Die Anspannung war auf beiden Seiten spürbar. Die Gastgeber setzten schnell ihr Offensivspiel um und als Möhlin den Ball verlor, legte der spätere Topkcorer der Genfer, Adrien Molinié, mit dem Führungstreffer vor. Im Gegenzug konnte Möhlin aber sofort ausgleichen. Kurz danach setzte sich Genfs Bellayachi in Szene und so lieferten sich beide Teams Schlag auf Schlag schnelle Tor-Abfolgen.

Nach drei Minuten erfolgten die ersten nötigen Verwarnungen. Das Tor zum 3:2 für den Gastgeber entstand aus einem Fangball, nachdem Jelovcan den Ball seinem Teamkollegen zuspielen wollte. Die Genfer lauerten unerbittlich auf solche Gelegenheiten und versuchten danach, mit viel Tempo ihre Gegenstösse zu verwerten. Aber dank der soliden Spielweise der Fricktaler und dessen treffsicheren Schützen, wie Karlo Ladan am Kreis oder Marcus Hock aus dem Rückraum, brachte sich der TVM immer leicht in Front.

Die Gastgeber versuchten daher mit noch mehr provozierenden Aktionen in die Abwehr der Möhliner vorzudringen. Die Defensive hatte viel zu tun und arbeitete auf Hochtouren, kam aber immer mal wieder in Not durch die blitzschnellen Aktionen eines Molinié oder durch die Flügeltore eines Christophe Steinmann. Die Abstimmungen innerhalb des Westschweizer Teams klappten aber dann doch nicht so gut und die Möhliner schafften im Gegenzug durch einen starken Florian Doormann die nächsten wichtigen Treffer (13:12 und 14:13 nach 23’).

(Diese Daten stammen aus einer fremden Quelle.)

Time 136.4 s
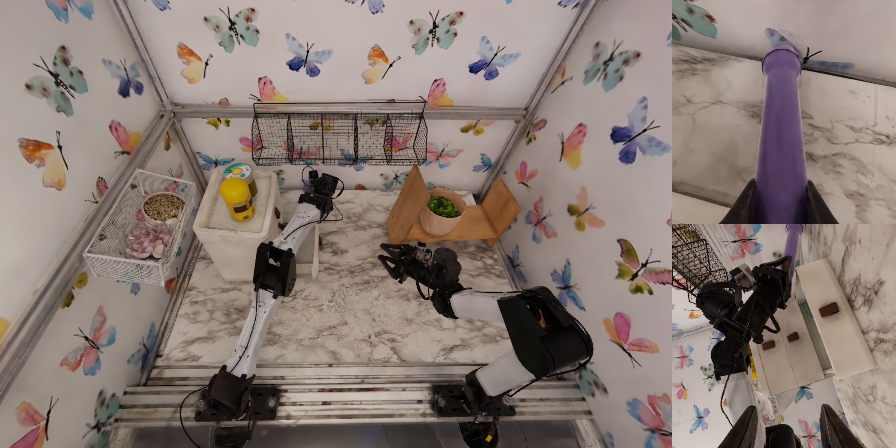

Danach begann die Serie der herausgeholten Siebenmeter durch Karlo Ladan, der am Kreis von den Genfern überhart bedrängt wurde. Marcus Hock versenkte alle Penalties und steuerte so fünf Zähler bei. Kurz vor der Pause tankte sich Florian Wirthlin trotz Unterzahl noch durch und markierte den Pausenstand von 18:15 für sein Team.

Nerven lagen blank

Die Möhliner starteten besser in die zweite Hälfte und konnten auf vier Tore wegziehen (16:20). Als Jelovcan den Ball nach dessen Parade ins Spiel warf, lief Mohamed Bellayachi dazwischen und schloss ab. Der Überraschungstreffer zählte und auch die nächsten Genfer Würfe zum 18:20 und 19:20 in der 36. Spielminute waren blitzschnelle und schwer zu kontrollierbare Abschlüsse. Doch das Temperament der Gastgeber wurde ihnen genau in dieser besseren Phase zum Verhängnis und Bellayachi musste raus.

Möhlin konnte jetzt ruhig in den Angriff starten und Oliver Mauron traf über die Flügelposition zum 21:19. Wenig später, in der 39’ lagen die Nerven auf dem Spielfeld erneut blank. Chênois kassierte schlussendlich zweimal zwei Minuten wegen Belfiores Benehmen und das Publikum dankte es mit Pfiffen an die Adresse der Schiris. Möhlins Torwart leistete danach erneut tolle Abwehrarbeit und zusammen mit seiner Mannschaft, die beneidenswert ruhig blieb, spielte sich der TVM langsam aber sicher nach vorne.

Eine Viertelstunde vor Schluss (21:25) versuchte Chênois in der Auszeit, noch neue Inputs zu vermitteln. Aber Rok Jelovcan parierte auch die nächsten Abschlussversuche mal um mal. Und Möhlins Trainer Zoltan Cordas hatte seine Männer so aufgestellt, dass die Torchancen der Genfer erfolgreich reduziert wurden. So gewann Möhlin die Partie verdient mit 37:29.

Möhlin: Jelovcan (19/43), Bamert (3/8); Wirthlin F. (2), Wirthlin M.(4), Buholzer (1), Doormann (9), Meier (1), Csebits (1), Hock (10), Caminada, Ladan (6), Tokic, Mauron (3).